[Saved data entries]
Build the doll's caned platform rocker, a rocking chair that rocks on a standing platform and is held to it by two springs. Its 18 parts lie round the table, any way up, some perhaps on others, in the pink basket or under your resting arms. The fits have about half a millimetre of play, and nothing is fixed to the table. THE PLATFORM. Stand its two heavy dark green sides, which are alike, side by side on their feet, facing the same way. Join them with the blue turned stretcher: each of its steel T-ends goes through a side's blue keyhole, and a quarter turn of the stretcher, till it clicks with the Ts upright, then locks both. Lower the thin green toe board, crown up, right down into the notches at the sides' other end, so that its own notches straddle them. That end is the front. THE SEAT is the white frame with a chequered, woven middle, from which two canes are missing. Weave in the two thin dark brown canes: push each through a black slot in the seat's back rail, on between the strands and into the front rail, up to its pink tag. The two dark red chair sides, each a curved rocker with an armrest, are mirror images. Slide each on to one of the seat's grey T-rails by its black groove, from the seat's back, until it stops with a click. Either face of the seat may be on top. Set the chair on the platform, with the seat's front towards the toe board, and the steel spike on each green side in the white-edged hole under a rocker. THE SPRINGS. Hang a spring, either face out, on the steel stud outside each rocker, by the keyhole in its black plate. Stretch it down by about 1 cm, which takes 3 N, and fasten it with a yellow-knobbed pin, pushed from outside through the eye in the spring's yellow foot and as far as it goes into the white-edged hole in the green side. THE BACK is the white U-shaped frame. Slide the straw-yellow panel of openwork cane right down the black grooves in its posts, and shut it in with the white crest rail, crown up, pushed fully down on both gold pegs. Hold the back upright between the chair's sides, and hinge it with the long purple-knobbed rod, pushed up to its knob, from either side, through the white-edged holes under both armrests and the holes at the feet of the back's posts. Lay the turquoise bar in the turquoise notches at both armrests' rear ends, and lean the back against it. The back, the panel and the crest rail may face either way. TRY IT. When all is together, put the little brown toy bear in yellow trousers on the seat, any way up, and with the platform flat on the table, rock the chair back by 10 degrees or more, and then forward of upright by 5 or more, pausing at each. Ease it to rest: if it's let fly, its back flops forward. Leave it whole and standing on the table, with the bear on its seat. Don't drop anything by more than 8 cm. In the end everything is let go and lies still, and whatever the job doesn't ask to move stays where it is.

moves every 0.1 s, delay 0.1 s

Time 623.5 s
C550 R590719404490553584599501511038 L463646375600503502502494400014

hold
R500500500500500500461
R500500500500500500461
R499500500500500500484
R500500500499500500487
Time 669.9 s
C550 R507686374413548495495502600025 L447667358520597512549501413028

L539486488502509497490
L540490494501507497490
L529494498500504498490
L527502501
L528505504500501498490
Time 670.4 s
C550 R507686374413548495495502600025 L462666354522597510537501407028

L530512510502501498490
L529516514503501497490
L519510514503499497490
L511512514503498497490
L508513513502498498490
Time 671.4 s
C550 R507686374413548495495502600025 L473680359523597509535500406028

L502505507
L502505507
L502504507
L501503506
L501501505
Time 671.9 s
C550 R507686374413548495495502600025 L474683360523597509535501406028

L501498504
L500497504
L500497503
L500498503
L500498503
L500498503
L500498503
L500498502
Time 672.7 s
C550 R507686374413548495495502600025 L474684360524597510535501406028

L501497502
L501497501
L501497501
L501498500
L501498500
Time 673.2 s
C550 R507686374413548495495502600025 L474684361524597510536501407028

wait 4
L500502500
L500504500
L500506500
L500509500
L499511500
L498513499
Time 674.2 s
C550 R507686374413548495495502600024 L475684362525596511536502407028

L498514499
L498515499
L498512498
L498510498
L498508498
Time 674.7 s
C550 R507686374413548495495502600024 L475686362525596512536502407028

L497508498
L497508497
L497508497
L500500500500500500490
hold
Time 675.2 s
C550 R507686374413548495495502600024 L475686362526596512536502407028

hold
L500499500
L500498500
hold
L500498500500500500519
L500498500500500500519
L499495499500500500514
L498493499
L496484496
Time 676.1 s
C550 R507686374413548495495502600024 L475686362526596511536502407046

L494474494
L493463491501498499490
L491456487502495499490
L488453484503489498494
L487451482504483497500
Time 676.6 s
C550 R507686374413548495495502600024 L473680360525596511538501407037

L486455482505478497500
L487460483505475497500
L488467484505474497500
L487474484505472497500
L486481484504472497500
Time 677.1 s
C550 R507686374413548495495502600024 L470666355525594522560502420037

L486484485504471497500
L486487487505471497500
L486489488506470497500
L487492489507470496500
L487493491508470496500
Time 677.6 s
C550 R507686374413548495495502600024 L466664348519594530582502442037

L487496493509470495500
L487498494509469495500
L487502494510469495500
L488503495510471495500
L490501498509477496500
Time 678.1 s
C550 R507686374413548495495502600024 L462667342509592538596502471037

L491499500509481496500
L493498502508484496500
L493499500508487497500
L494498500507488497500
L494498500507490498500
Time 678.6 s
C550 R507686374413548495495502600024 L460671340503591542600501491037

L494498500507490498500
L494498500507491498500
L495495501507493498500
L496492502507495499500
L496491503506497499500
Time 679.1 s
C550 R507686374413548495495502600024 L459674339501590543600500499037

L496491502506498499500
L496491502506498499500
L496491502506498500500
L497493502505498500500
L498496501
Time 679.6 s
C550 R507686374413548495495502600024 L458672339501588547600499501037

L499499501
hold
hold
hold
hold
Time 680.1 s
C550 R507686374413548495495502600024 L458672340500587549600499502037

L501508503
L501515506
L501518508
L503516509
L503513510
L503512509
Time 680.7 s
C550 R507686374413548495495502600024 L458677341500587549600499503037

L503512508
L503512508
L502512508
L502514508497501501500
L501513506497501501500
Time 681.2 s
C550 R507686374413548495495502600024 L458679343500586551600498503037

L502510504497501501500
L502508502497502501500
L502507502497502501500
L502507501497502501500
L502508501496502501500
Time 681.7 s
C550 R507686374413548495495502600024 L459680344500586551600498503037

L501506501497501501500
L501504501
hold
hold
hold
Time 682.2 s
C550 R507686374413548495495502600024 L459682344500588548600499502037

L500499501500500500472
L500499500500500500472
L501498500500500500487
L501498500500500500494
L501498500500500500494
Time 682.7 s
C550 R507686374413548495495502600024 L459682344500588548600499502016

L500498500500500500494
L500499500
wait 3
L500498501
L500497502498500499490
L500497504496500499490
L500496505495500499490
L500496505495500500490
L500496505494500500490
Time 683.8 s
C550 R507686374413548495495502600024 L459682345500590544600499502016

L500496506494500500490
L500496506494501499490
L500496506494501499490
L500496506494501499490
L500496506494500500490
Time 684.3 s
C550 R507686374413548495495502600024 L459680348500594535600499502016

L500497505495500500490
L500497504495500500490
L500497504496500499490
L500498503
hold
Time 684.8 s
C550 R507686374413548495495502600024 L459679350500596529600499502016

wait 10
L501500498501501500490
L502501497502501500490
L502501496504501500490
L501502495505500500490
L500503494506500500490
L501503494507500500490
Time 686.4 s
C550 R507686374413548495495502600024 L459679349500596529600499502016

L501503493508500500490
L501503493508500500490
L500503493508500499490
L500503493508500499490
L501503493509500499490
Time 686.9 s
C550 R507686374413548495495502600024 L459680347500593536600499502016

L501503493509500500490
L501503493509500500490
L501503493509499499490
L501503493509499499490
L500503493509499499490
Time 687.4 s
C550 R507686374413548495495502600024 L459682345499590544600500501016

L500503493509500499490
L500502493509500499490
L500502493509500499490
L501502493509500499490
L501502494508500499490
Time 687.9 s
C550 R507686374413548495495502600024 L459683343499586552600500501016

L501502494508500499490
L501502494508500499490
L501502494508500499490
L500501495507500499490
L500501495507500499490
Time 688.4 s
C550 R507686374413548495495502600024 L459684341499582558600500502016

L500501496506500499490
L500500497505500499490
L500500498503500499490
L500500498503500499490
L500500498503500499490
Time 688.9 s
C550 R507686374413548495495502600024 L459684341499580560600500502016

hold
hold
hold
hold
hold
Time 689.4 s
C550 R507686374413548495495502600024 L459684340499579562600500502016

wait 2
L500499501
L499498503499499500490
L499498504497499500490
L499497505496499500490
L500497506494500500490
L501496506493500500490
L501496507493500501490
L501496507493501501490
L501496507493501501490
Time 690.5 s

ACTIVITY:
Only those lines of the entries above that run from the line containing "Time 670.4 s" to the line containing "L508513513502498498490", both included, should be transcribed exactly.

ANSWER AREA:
Time 670.4 s
C550 R507686374413548495495502600025 L462666354522597510537501407028

L530512510502501498490
L529516514503501497490
L519510514503499497490
L511512514503498497490
L508513513502498498490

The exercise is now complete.